旧文 // 论争中的思考

在开始谈论具体问题之前,我愿意引述美国著名理论物理学家弗里曼·戴森的一句话,他说:“我们必须从三个观点来看待科学。第一,它是人类神圣的推理和想象才能的自由活动。第二,它是少数人对许多人要求财富、舒适和胜利的回答……。最后,则是征服自己灵魂内的黑暗和邪恶思想。”这样的话使我想起孔子“诗言志”的著名论断,以及历史上很多人关于诗歌功能的说法。我相信,戴森的这段话对于诗歌也适用。如果我们真以为在人类社会的这一时期,诗歌已经改变了自己的功能,完全不需要再承担诸如道义、良知这样的责任,仅仅萎缩为语言游戏,那么,它存在的价值值得怀疑。

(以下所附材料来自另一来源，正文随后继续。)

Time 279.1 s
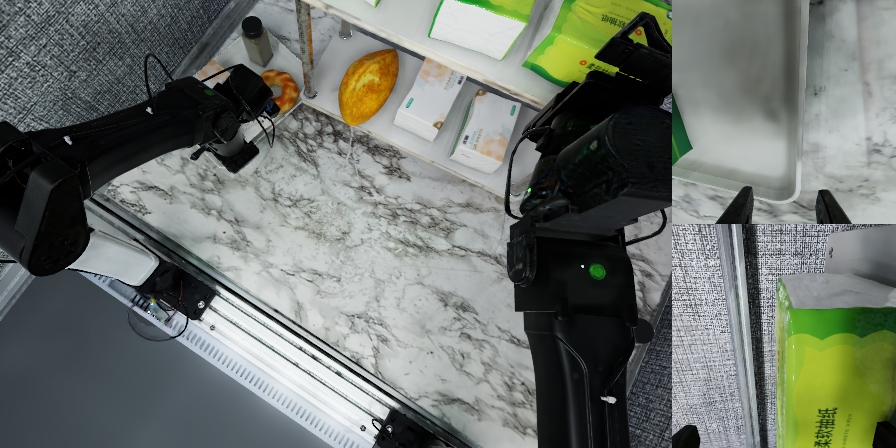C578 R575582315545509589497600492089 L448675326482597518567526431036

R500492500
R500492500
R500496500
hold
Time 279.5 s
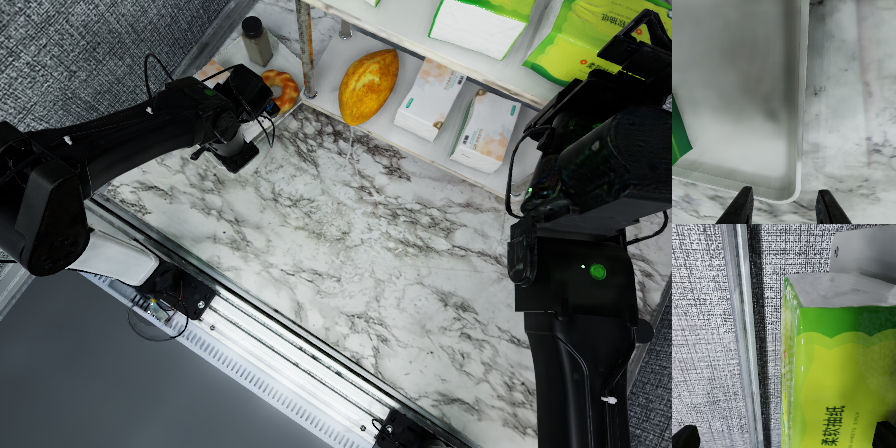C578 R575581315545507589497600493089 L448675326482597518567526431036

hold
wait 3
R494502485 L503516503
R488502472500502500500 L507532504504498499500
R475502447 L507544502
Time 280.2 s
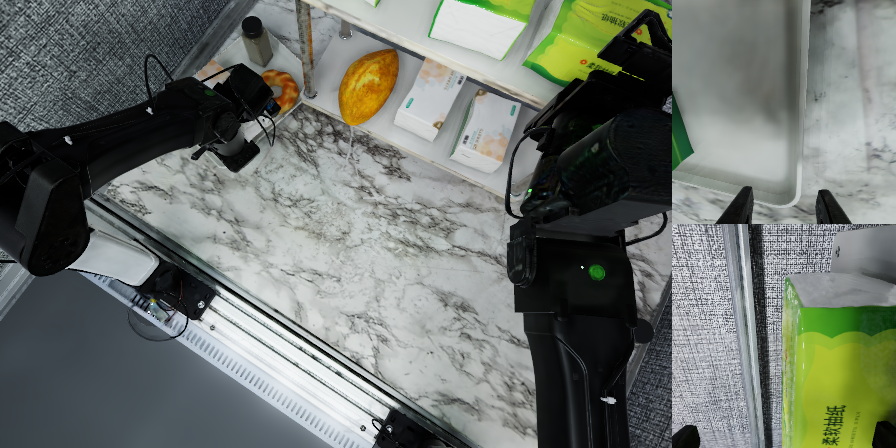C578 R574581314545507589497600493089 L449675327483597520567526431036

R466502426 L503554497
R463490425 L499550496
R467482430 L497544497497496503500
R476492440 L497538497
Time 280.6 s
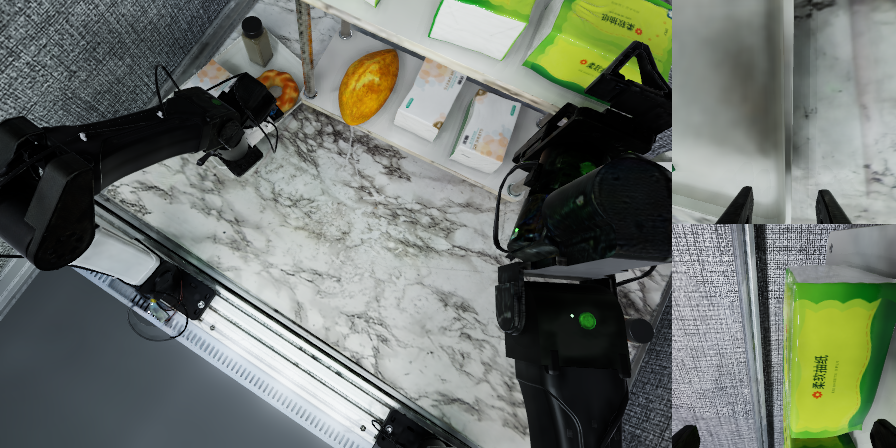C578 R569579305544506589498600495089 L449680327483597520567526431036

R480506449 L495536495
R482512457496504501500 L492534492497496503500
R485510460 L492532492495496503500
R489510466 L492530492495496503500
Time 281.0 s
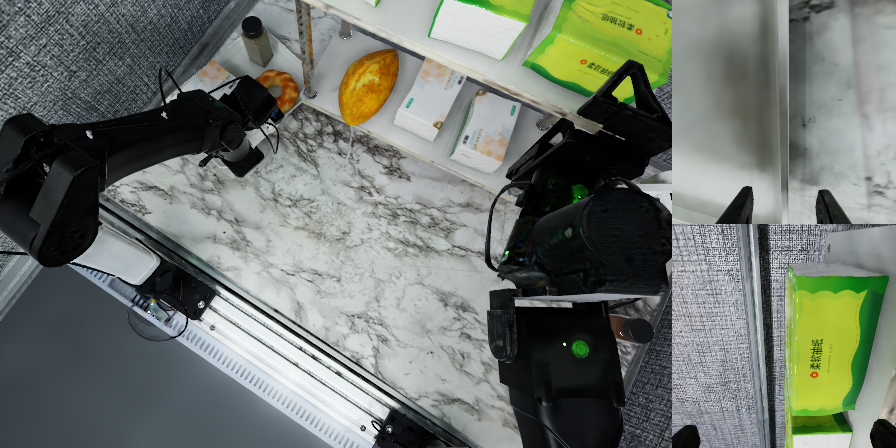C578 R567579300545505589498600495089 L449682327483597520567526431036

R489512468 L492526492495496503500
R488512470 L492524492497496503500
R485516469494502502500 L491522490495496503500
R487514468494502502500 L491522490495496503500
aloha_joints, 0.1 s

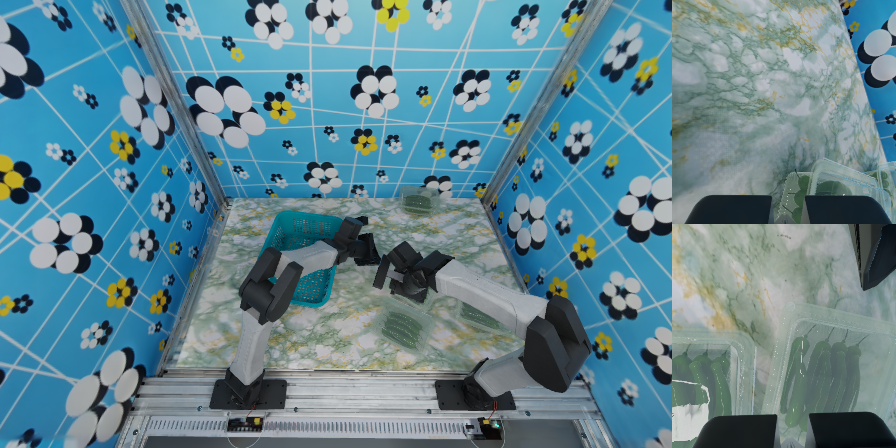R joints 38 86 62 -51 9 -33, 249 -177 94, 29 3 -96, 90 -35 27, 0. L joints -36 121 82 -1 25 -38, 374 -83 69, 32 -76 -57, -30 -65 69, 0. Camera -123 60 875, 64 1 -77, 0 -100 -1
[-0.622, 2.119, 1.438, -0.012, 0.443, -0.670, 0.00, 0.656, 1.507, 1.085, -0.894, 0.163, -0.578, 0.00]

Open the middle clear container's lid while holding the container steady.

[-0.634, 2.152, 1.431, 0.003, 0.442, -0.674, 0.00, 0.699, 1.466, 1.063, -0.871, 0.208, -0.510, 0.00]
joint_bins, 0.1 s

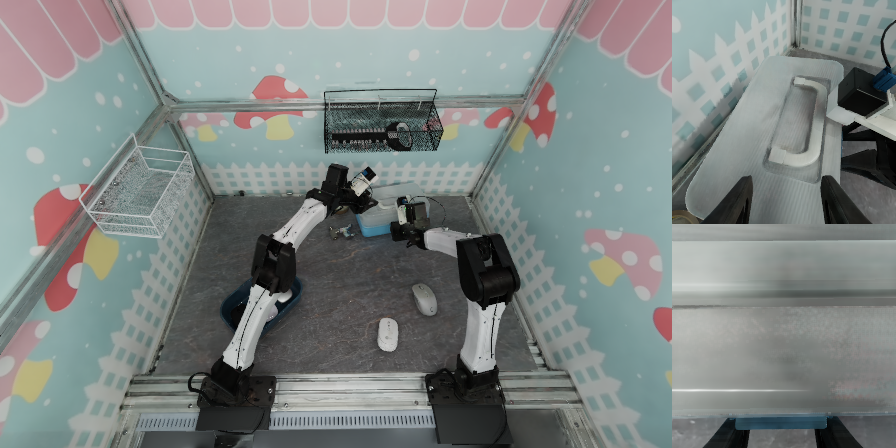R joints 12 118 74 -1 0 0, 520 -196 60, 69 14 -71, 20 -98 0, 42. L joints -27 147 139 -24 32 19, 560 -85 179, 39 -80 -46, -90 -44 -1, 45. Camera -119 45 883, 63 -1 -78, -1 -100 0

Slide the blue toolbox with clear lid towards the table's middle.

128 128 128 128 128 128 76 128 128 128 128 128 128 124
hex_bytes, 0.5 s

下面我开始几个问题的谈论。不过,需要说明的是,这里所谈论的话题,均局限在诗歌范畴之内,离开了这一限制,可能很多观点便会失去意义。

一、关于“知识分子写作”

“知识分子”的身份定位并不是始于现在。本世纪初,无论在中国还是西方,它都成为一个话题。在中国,胡适、梁启超,甚至陈寅恪、钱穆们都谈论过。并且,在他们不同观点的论述中,“知识分子”所承担的均是启蒙的角色。也就是说,“知识分子”在他们眼里是新思想的发现者和传播者。而像德国的法兰克福学派,美国的芝加哥学派等“知识分子”学术团体,则均是把“知识分子”看作是承担社会批判的主要力量。事实上,像阿尔多诺等人也的确在自己的论著中这样做了。因此,尽管到了晚近,对“知识分子”有众多异议,但作为主要的人类精神活动的实践者,“知识分子”仍然在人类社会生活中扮演着重要的角色。而且,还应该看到,所有的异议仍来自于“知识分子”内部,具有反省的性质。现代社会,是一个依赖于“知识”的社会,这已是不争的常识。

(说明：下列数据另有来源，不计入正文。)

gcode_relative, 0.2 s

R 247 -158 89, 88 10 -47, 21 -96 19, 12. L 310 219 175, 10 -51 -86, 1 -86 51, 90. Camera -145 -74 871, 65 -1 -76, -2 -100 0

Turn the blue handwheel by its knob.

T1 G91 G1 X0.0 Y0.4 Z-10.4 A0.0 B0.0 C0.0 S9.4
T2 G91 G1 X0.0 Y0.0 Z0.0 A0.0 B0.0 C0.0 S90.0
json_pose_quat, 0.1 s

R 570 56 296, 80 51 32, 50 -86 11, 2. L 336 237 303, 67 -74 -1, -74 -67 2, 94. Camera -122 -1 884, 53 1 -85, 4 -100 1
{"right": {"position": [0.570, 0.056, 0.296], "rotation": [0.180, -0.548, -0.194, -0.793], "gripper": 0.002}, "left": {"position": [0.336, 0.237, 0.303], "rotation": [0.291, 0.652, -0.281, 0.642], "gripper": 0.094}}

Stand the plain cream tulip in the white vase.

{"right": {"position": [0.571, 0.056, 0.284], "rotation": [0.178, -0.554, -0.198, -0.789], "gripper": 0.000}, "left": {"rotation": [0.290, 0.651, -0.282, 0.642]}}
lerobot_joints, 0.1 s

以这样的认识来理解诗歌领域出现的“知识分子写作”,那些不是将之看作旨在凸现某种精神,确定某种价值尺度,仅仅将之看作是在强调地位,并武断地说他是在宣扬权威,建立某种“话语霸权”的观点,其错误当然是十分明显的。实际上,不光是中国,包括西方,目前“知识分子”的处境就像一位法国思想家所言:在这个时代,知识分子选择的是“不开心”。为什么“不开心”?当然是面对普遍的价值商业化,“知识分子”还把精神的基准放在人性、道德、良知上,并竭力维护和捍卫与之有关的价值观。在这样的前提下,谈论“知识分子写作”,从根本上说,它是一种与现状有关的吁求,而非写作的样态。他所关注的仍然是:将诗歌建立在与人性的沟通、与道德的关联、与良知的合作上。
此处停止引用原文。